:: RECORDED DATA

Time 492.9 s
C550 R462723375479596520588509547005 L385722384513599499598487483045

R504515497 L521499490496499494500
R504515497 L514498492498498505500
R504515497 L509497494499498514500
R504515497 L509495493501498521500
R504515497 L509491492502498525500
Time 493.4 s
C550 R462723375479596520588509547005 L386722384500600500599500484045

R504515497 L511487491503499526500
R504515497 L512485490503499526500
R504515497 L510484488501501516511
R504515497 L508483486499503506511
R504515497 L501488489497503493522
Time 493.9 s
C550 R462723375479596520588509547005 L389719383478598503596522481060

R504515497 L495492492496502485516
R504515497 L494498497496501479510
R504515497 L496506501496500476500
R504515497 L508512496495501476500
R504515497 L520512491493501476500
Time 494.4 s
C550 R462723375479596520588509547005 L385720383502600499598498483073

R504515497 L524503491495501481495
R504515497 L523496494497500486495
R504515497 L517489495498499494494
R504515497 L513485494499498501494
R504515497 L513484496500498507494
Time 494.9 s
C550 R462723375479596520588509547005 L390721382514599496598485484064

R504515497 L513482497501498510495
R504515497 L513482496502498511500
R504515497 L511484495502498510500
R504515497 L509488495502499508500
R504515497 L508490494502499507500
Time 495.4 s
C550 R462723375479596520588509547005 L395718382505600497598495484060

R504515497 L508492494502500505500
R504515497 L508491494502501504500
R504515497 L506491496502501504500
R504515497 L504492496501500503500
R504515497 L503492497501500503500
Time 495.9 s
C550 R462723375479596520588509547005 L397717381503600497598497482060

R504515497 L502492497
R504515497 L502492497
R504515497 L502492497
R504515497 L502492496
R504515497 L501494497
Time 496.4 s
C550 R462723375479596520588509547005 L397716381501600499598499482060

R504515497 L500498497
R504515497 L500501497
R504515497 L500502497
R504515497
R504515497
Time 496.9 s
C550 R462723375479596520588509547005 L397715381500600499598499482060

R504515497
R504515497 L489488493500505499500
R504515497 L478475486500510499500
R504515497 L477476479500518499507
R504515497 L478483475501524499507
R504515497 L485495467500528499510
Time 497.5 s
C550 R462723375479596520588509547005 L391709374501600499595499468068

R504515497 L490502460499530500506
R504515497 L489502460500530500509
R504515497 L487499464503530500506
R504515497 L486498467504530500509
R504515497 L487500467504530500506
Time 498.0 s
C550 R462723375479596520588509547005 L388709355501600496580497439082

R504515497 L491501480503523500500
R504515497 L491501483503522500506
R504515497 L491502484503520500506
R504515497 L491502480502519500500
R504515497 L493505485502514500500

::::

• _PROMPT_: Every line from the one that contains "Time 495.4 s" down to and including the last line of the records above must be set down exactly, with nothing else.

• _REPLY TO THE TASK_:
Time 495.4 s
C550 R462723375479596520588509547005 L395718382505600497598495484060

R504515497 L508492494502500505500
R504515497 L508491494502501504500
R504515497 L506491496502501504500
R504515497 L504492496501500503500
R504515497 L503492497501500503500
Time 495.9 s
C550 R462723375479596520588509547005 L397717381503600497598497482060

R504515497 L502492497
R504515497 L502492497
R504515497 L502492497
R504515497 L502492496
R504515497 L501494497
Time 496.4 s
C550 R462723375479596520588509547005 L397716381501600499598499482060

R504515497 L500498497
R504515497 L500501497
R504515497 L500502497
R504515497
R504515497
Time 496.9 s
C550 R462723375479596520588509547005 L397715381500600499598499482060

R504515497
R504515497 L489488493500505499500
R504515497 L478475486500510499500
R504515497 L477476479500518499507
R504515497 L478483475501524499507
R504515497 L485495467500528499510
Time 497.5 s
C550 R462723375479596520588509547005 L391709374501600499595499468068

R504515497 L490502460499530500506
R504515497 L489502460500530500509
R504515497 L487499464503530500506
R504515497 L486498467504530500509
R504515497 L487500467504530500506
Time 498.0 s
C550 R462723375479596520588509547005 L388709355501600496580497439082

R504515497 L491501480503523500500
R504515497 L491501483503522500506
R504515497 L491502484503520500506
R504515497 L491502480502519500500
R504515497 L493505485502514500500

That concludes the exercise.